The best part? She didn’t have to negotiate. “They just asked me for a range I would be comfortable with during my interview process, and met a number within that,” she says.

Tips for Pandemic-Era Negotiations

Think beyond your base pay: You can negotiate your work hours, benefits, job description and more. “Nine times out of 10, you can negotiate a gentlemen’s agreement with your employer to get more vacation days, even if HR can’t formally approve it,” says Kathleen Steffey, founder of the Naviga recruiting firm in Tampa, Fla.

Use mirroring techniques: “Mirroring means matching the other person’s energy level and language,” says Mr. Daniel, the career coach in Dallas.
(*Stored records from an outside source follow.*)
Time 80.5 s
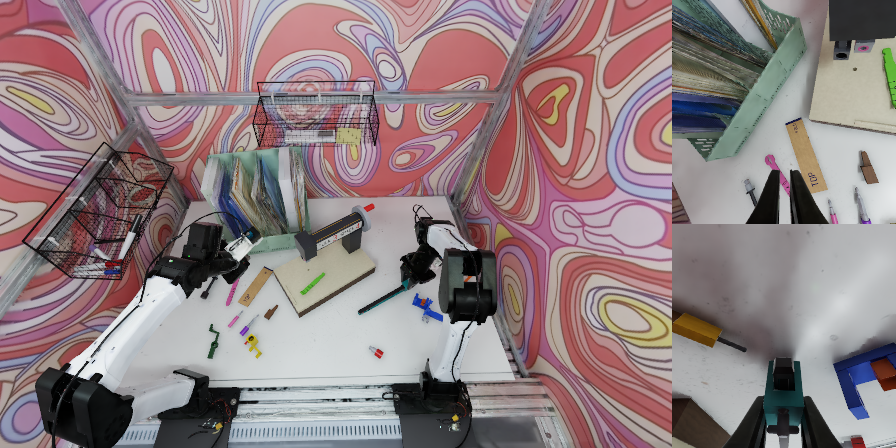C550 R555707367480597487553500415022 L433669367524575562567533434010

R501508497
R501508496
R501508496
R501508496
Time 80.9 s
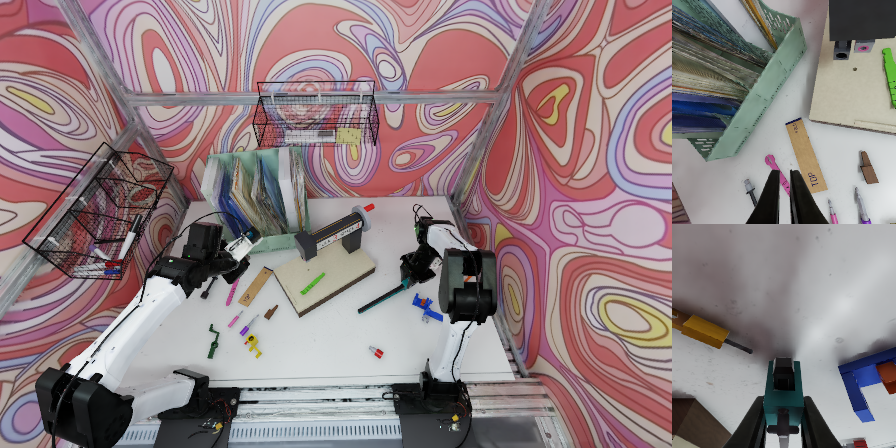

It’s crucial for negotiations—even on video calls. “You have to amplify a little bit on Zoom, and I recommend increasing your distance from the camera so you can emote better with your shoulders and hands.” He says it can make your negotiation feel more collegial, rather than adversarial.

Do your research: Publicly traded companies and many nonprofits have financial data available online, and salary-comparison websites like Glassdoor, while anonymized, can offer useful parameters. And ask around if you have any contacts at the company or the industry at large. “Knowing what other people get means what you’re asking is defensible,” says Dr. Kolb, the negotiations scholar.

Convey enthusiasm: Saying you’re “really excited” about an offer, but were hoping to be compensated at a specific higher level because of specific skills you bring to the table, and then reiterating how excited you are, is a simple way to formulate your request that is looked upon favorably by many employers, Ms. Steffey says.

Consider asking for a deferred raise: “Another tactic that can work is when people say, ‘This is what I really want, but I am OK waiting for it. Would you consider increasing my salary at the six-month mark if I am able to prove my value?’ ” says Ms. Byezhanova, who runs the Montreal headhunting firm. If the employer agrees, she typically tries to get the conditions into writing in the contract.